简语心中一软,正想妥协带着鲛人一起出去的时候,突然听到门口传来一声怒喝。
“傲慕,你个王八犊子,竟然敢打我家简语的註意!”红玥一进门就看到这个画面,一股怒气瞬间涌上心头,那是一种发现隔壁野猪试图拱自家水嫩嫩的大白菜的愤怒。
怒不可遏的红玥一把冲过来,扯开傲慕的手,双手抱胸,对傲慕怒目而视,仿佛护着是自家幼崽,随时准备战斗的老母鸡。

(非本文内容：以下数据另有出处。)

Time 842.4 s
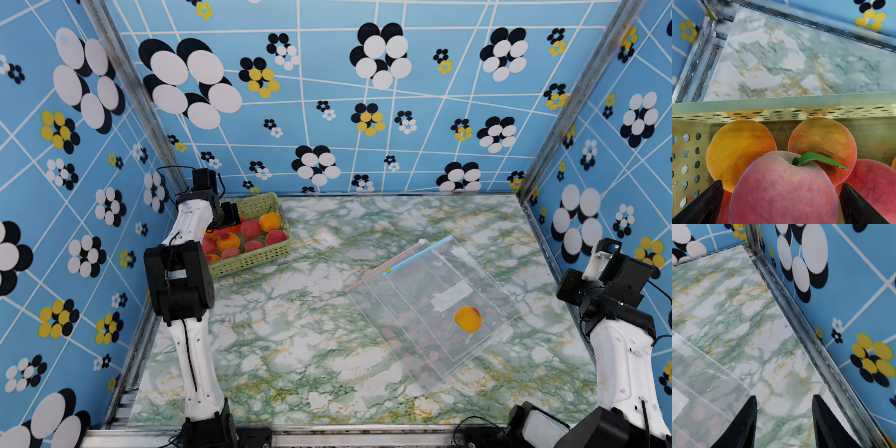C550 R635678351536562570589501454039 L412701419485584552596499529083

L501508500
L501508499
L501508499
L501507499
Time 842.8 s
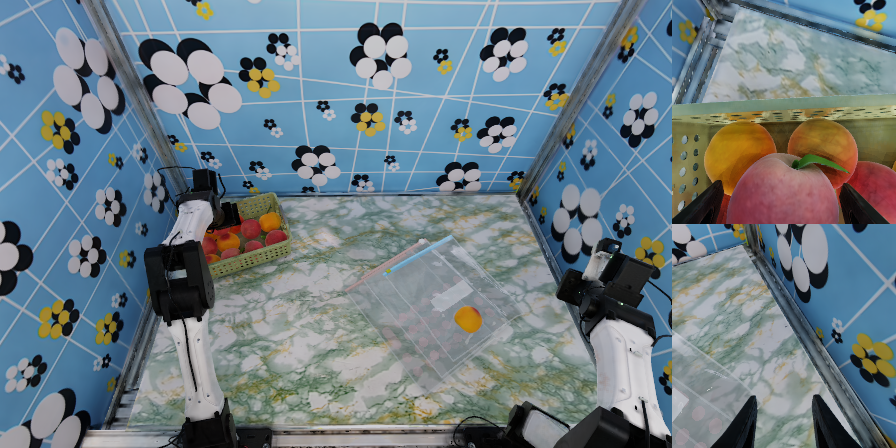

傲慕的神情在看见红玥时有片刻动容,但很快又恢覆正常,眸子依旧脉脉地看着简语。
红玥见傲慕死不悔改,气得牙痒痒。要是照她之前的脾气,遇到这种情况,早就不管不顾撸袖子揍人了。但无奈鲛人的伤势过于严峻,她也只能强压下脾气。
不过,仗着自己受伤就想占简语便宜,那就是痴心妄想。
红玥指尖一点,无数菌丝涌出,攀爬上旁边的抽屉,迅速从裏面拿出医疗包。
“不就是包扎伤口嘛,我最擅长了。”红玥拿着医疗包,皮笑肉不笑地朝傲慕走去。
不知是不是简语的错觉,她在傲慕那张一贯漠然的脸上看出了几分惊慌。
“要不还是我来……。”简语话还没说完,就被红玥的菌丝推了出去,门也啪嗒一声,当着简语的面关上了。
“扑通扑通——”
虽然裏面没有传来惨叫声,但各种水面拍打的声音却是络绎不绝。
“愿塔神与你同在,阿门。”
简语笑着摇头,转身准备再购买一批医疗用品。
家裏的伤患实在是太多了。
得好好养一下才得。
就在这时,光脑突然传来一道消息。
简语点开一看,眉头顿时拧在一起。